The adoption issues are more political than technical now. OpenCL is a private framework on iOS. So it exists. It runs. But if you use it, your app will be rejected by the App Store. Not sure if mono’s late dynamic binding would trick their tools. But even if so, it’s grounds for removal later. Apple wants you to use grand central. Which is apple only. On android the hardware vendor determines if they will include opencl or not. Google dropped it from their nexus line. Sony seems to be supporting it. Not sure about samsung. Google wants you to use renderscript. Which may be portable to other platforms. But in practice, no one seems to be trying. OpenCL exists on all the primary platforms. It’s just those few political holdouts. But that’s MUCH better than all the alternatives both technically, and politically. When unity implemented their compute shaders in direct compute it confused me. Seems like openCL has a much better chance of actually being useful to more Unity platforms. What we’ll likely be looking for from unity, is an ability to populate those objects with native pointers and such. So we can hook them into OpenCL. We’ll see how that goes. Clearly they already did it for textures. So buffers would be obvious.
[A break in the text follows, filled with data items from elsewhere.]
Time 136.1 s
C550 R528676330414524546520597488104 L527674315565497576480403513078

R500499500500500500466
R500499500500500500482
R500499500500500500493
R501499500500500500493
I was asked off list (e-mail), for code snippets and examples of how to use a Unity texture in OpenCL. I thought I’d post the response here to make sure the basics are available to anyone.

The first part, is done in the open-source component of the project, referenced here:

Though, the changes I will describe here have not been committed yet. That’s because I have only engineered them on the Apple side as yet, and have not finished engineering the Windows and Linux(Android) side. Therefore, I am not willing to commit to the API. You can expect a commit once I engineer the other side and come up with a happy compromise for the general API.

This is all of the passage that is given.